Los niños persiguen pájaros que se dejan matar.
Se puede vivir si guardas silencio y cierras el corazón.
Los perros de la esquina odian a su dueño.
Los veo reposar ante las sobras y algo me dice, ignóralos.
Frente a mi casa deshechos que heredé y ahora se eternizan.
Suerte la de andar a ciegas
en calles diseñadas para vagabundos.
Ni Kafka,
ni todo el rencor me hacen querer más sangre que mi sangre,
más dolor que esta locura.
Mi soledad es crónica.
Mi nombre es un amargo espejo
cuya dureza no evita estos frutos del salitre.
Mi barrio es tranquilo, funciona como un país desierto.
El ciego descubre que paso todas las mañanas,
abre su corazón y deja el aire lejano, casi eterno.

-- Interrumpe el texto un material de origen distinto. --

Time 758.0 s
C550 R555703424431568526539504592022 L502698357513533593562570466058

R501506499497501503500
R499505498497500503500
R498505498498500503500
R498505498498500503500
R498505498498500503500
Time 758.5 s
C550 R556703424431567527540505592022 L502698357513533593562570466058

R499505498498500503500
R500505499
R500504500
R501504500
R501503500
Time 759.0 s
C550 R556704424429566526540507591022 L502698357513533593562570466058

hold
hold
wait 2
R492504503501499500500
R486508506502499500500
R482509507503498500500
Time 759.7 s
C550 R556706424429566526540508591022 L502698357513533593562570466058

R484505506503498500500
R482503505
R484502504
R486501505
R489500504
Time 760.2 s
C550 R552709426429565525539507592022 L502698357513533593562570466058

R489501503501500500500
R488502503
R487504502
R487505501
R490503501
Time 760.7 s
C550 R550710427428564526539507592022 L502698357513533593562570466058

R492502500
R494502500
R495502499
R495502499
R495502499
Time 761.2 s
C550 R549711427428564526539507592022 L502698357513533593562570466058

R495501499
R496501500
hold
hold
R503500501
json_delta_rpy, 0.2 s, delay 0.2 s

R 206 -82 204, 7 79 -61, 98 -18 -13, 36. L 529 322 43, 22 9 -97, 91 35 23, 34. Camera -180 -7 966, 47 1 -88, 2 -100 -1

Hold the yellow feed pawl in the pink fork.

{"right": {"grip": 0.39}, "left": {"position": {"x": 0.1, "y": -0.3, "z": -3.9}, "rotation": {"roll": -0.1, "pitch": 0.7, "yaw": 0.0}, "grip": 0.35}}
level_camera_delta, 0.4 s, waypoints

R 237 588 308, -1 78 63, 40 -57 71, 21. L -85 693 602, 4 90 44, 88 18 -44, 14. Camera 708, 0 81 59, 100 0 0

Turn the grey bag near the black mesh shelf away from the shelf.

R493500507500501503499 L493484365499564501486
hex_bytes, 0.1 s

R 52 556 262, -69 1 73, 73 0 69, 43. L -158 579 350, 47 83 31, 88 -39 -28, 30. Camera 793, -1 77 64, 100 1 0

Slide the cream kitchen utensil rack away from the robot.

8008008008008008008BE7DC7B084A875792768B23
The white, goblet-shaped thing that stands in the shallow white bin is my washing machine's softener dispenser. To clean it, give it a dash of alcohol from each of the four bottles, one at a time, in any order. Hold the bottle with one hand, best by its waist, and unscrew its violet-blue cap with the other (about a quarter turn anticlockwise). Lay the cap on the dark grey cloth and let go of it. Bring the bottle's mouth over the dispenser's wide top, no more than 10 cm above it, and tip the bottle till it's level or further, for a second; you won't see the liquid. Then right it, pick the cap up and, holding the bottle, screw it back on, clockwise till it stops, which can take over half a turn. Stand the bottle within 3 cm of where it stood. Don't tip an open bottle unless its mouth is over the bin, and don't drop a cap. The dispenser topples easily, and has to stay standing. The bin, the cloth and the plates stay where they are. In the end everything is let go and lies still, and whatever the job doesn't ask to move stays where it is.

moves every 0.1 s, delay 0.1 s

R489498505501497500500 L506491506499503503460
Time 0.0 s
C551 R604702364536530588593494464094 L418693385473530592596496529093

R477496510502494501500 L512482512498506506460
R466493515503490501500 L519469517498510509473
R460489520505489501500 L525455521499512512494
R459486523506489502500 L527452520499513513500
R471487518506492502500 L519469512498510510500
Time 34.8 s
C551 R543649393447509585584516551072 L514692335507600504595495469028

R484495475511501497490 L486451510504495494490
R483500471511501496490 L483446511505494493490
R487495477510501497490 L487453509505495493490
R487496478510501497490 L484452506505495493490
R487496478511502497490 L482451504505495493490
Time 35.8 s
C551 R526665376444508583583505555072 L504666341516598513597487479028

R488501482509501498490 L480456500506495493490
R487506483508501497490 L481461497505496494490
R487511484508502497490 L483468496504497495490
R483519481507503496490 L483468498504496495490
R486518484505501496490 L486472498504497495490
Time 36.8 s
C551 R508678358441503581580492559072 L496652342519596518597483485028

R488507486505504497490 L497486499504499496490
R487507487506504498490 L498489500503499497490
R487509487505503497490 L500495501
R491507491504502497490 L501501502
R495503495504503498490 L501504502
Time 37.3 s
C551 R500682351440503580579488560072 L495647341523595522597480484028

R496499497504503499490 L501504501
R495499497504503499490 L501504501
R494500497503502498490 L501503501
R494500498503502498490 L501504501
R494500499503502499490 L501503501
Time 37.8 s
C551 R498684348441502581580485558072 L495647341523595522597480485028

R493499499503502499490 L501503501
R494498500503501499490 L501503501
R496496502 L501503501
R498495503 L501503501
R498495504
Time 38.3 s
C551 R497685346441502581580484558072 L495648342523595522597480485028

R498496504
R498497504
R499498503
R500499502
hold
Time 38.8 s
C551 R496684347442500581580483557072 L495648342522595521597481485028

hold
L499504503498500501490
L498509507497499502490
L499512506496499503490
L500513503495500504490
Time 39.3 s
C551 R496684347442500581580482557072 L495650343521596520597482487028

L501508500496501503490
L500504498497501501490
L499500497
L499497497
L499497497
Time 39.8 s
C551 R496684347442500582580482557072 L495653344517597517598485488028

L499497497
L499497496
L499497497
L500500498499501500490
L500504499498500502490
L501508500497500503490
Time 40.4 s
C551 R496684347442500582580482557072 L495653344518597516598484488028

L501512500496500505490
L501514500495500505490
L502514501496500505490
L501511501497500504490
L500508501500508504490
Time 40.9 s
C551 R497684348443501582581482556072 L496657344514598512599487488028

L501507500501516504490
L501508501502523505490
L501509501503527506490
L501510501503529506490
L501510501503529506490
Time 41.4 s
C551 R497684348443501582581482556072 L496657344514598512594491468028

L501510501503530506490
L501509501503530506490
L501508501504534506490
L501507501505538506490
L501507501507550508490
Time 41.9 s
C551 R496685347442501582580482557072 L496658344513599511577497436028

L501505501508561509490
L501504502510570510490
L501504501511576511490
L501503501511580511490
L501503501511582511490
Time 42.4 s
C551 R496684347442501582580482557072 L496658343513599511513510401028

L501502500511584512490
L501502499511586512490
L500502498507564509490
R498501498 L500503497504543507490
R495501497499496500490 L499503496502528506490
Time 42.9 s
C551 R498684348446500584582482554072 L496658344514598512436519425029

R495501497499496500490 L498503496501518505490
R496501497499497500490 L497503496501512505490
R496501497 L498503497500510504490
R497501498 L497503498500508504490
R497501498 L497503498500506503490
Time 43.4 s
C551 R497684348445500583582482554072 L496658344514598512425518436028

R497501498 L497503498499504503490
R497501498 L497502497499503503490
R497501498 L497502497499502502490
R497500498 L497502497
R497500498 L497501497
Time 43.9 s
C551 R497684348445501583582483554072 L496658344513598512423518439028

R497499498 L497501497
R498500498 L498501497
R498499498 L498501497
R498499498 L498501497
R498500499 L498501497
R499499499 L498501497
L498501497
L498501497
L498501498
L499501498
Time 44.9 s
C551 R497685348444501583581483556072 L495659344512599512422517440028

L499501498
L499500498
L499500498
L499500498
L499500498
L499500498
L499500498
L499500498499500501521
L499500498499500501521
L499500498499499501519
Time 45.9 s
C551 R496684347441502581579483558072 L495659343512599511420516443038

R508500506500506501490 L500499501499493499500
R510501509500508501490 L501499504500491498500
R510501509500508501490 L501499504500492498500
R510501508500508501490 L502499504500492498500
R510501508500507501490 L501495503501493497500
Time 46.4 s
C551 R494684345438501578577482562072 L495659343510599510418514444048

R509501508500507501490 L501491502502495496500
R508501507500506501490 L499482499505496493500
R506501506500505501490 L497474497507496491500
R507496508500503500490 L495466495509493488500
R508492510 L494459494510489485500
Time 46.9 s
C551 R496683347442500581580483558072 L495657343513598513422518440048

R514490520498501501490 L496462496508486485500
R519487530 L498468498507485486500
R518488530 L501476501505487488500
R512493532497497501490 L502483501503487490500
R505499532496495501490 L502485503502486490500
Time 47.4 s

El polvo, las palabras de un animal tatuado
advierten el ritmo:
no existe verso o cuchillada
para olvidar que este lugar es un monstruo.
Dice mi sombra: no dejes que la libertad te duela.
No entregues tu voz o tu cordura.
Deja que el piélago sangre
como sangra tu destino.
Deja a las bestias sobre esta tierra espuria.
Quienes me ven olvidan mi cara.
Quienes parten con el resplandor
saben que viajo cada día
al sitio de los olvidados.
Quienes ríen no comprenden
la intensidad de las caídas.
Ser el que paga con su piel la lluvia
me dio la noche,
la secreta música del tiempo.
Me dio el rencor del claustro,
la espuma de languidecer sin voz.
Nada es peor que ver la llave y no la puerta,
el arma y no el destino,
la muerte y no el milagro.
Nada es peor que el miedo de un país.